173rd Fighter Wing Eagles fly over wildland fires

  • Published
  • By Tech. Sgt. Jefferson Thompson
  • 173rd Fighter Wing Public Affairs

As it happens, an aerial photographer joined a routine training mission out of the 173rd Fighter Wing in Klamath Falls, Oregon destined for the range over the eastern part of the state, July 31, 2014.

James Haseltine of HIGH-G Productions noticed a number of wildland fires as the aircraft made their way back to the base and snapped photos of the F-15 Eagles flying in front of the billowing, opaque clouds.

He did not know at the time how much attention these images would garner. No one really knows how, but in the information age the photos quickly went viral, finding their way through cyber space to the Today Show broadcast on national television Aug. 5, 2014.

Images of Kingsley's own F-15 Eagles made the round from KDRV's 5 p.m. news out of Medford, Oregon, to Mashable.com, and all the way to the NASA Goddard Institute for Space Studies.

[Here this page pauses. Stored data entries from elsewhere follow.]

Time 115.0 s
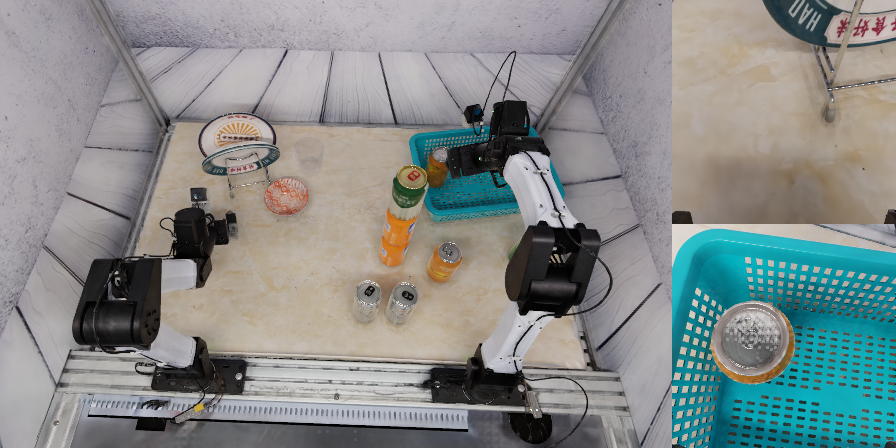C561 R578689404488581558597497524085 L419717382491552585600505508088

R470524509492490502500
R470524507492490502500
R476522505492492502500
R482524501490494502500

Firefighters on Oregon's Gulch Fire have battled the blaze for more than two weeks and officials posted the photos in camp early in their efforts. They contacted the 173rd Fighter Wing Public Affairs office saying they wanted to verify the photos hadn't been enhanced or altered, given their dramatic nature.

Weather scientists were particularly interested in these clouds as they are a phenomenon called pyro cumulus clouds, caused by the rising heat of the fire carrying ash and water vapor into the atmosphere where it condenses. Experts typically utilize satellite imagery to view these cloud formations but expressed their delight to have an up close and personal view from an aircraft.

Although the 173rd Fighter Wing's mission does not include wildland fire photography, these aircraft were in the vicinity by happenstance and provided images that furthered science and the public interest.